As the team continued to work on moving out 'high locality' services (services that did not require constant communication with other services) and implementing web technologies similar to those being used by Facebook, the server cluster itself continued to evolve. Like a living thing, Tranquility is perpetually assimilating new technologies and unburdening itself of obsolete parts - with the help of human hands, of course.
"When technology gets better, server hardware gets better. Sometimes, we are able to simplify things and replace a couple of computers with a single computer, one that has multiple processor sockets and multiple cores."
"we had to get military clearance to go into a bunker in Texas to evaluate the hardware."

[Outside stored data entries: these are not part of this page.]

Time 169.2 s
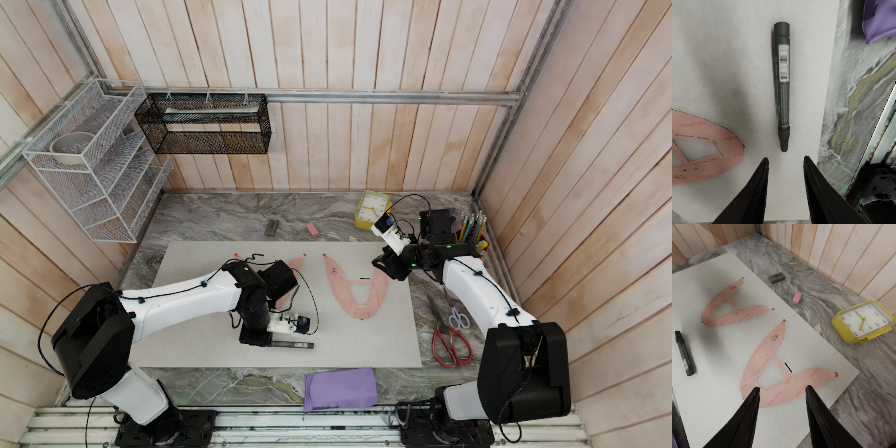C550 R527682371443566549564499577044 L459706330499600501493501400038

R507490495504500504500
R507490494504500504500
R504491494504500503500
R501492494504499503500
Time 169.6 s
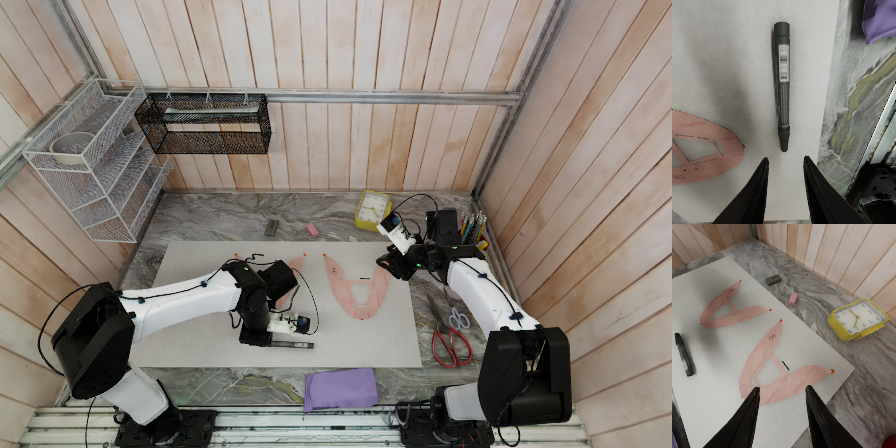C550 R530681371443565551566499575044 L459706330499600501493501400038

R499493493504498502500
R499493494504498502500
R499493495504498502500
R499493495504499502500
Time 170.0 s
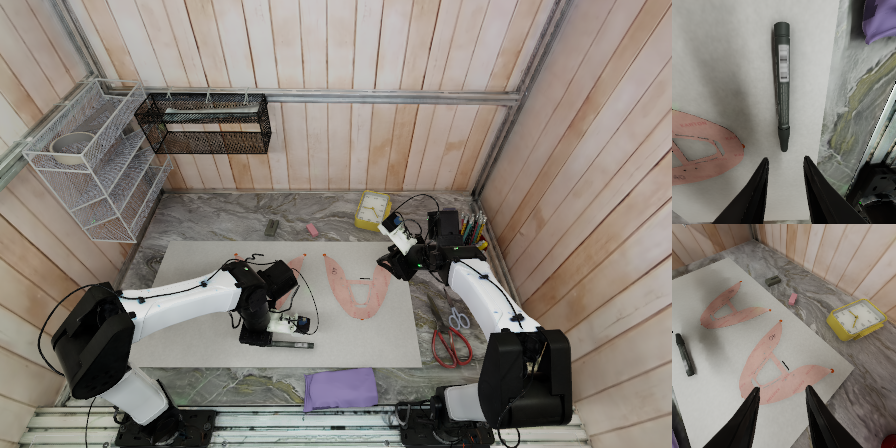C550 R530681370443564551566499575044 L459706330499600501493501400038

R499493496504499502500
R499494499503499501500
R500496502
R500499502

The biggest problem here, according to Halldor, is ensuring that improvements do not catalyze more issues down the road. "We also have to be careful because, sometimes, you can look at some of our problems and go, 'Hey! You should just go for that solution.' but that solution might turn out to be technologically complex or difficult to maintain. Our code base is constantly evolving and, really, maintenance is key here. If something is hard to maintain, we'll normally opt against that route and go with the one that's maybe only 80% efficient but easier to maintain."
One of the key components within Tranquility is its persistent layer, the backbone that comprises so much of New Eden's daily activities. At one point, this was contained within solid state disk drives purchased from Texas Memory System in 2009.

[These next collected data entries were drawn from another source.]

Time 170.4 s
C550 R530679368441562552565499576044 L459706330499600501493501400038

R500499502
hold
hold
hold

"The funny thing was that, at the time, the technology only existed in the military so we had to get military clearance to go into a bunker in Texas to evaluate the hardware because the company, back then, had only just started looking into commercializing this thing that they made for the US army. We were one of first clients and they thought it was really funny that they went from building things for the army to something that's so completely light-hearted."
With a grin, Halldor adds, "Of course, we told them that the Internet spaceships are serious business."
Fast forward to the present day and there are few who would look askance at Tranquility. Halldor says that hardware partners have been excited to work with CCP Games as their environment is 'pretty unique' - an understatement, given that most supercomputers are traditionally reserved for job-oriented tasks. Complicated as all this might sound, it's this adherence to optimization that keeps EVE Online functioning like a well-oiled machine.
While other developers might have buckled under the weight of the Burn Jita event, CCP Games chose to migrate the solar system to a node ("Our special snowflake node, as we call them." Halldor deadpans) of its own. Then, after installing a cap, they slowed down time based on the number of people present in the fight. The technique worked. EVE Online players found the war they wanted, and CCP Games found a technique they would later use again in the Battle of Asakai.
"That's an example of an improvement we made. The battle of Asakai couldn't have happened without time dilation."
But CCP Games isn't satisfied yet. Though they have the analogical race horses stabled and prepared for usage, CCP Games are intent keeping a step ahead of their own players. "One of the things we're working on right now is predictive algorithm so we can analyze everything that happens in the world. If we have even 10 minutes forewarning, we can move the simulation and resume it on a different piece of hardware."
And if Skynet ever comes to pass, we'll know exactly who to blame.